Swift chiral quantum walks

TL;DR

This paper demonstrates that adding complex phases to the edges of a graph can transform sedentary continuous-time quantum walks into swift chiral quantum walks, significantly reducing return probabilities and expanding the understanding of chiral CTQW capabilities.

Contribution

It introduces a method to achieve swift chiral quantum walks by adding complex phases, and provides a no-go theorem for Laplacian-type chiral CTQWs, advancing the theoretical understanding of quantum walk dynamics.

Findings

Adding complex phases enables swift chiral quantum walks.

Laplacian-type swift chiral CTQWs are impossible (no-go theorem).

Characterization of tasks achievable with chiral CTQWs.

Abstract

A continuous-time quantum walk (CTQW) is sedentary if the return probability in the starting vertex is close to one at all times. Recent results imply that, when starting from a maximal degree vertex, the CTQW dynamics generated by the Laplacian and adjacency matrices are typically sedentary.
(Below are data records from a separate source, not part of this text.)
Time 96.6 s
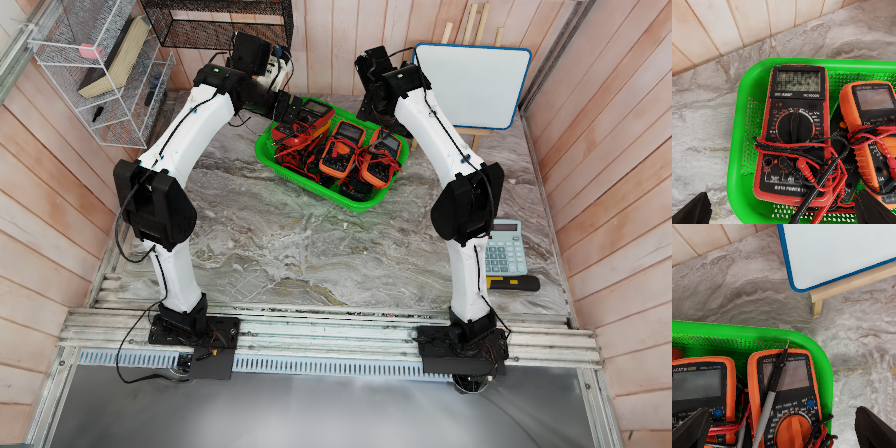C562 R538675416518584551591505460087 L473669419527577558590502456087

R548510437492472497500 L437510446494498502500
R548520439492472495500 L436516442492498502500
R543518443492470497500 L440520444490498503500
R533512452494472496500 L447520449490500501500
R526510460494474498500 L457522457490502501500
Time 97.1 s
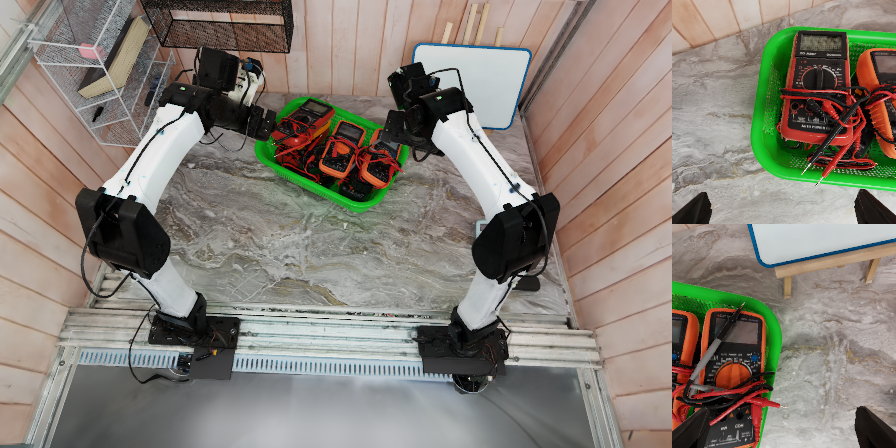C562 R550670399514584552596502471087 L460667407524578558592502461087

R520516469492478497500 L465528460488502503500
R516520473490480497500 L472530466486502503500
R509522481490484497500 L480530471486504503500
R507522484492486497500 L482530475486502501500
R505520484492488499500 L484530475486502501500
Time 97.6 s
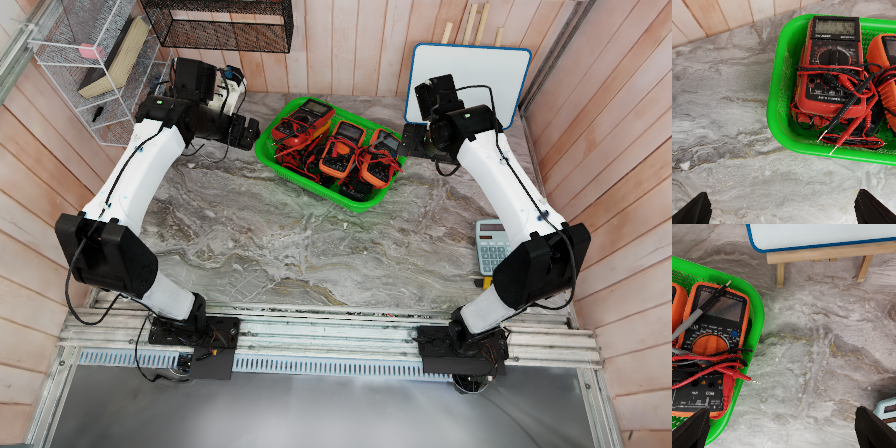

In this paper, we show that the addition of appropriate complex phases to the edges of the graph, defining a chiral CTQW, can cure sedentarity and lead to swift chiral quantum walks of the adjacency type, which bring the returning probability to zero in the shortest time possible. We also provide a no-go theorem for swift chiral CTQWs of the Laplacian type. Our results provide one of the first, general characterization of tasks that can and cannot be achieved with chiral CTQWs.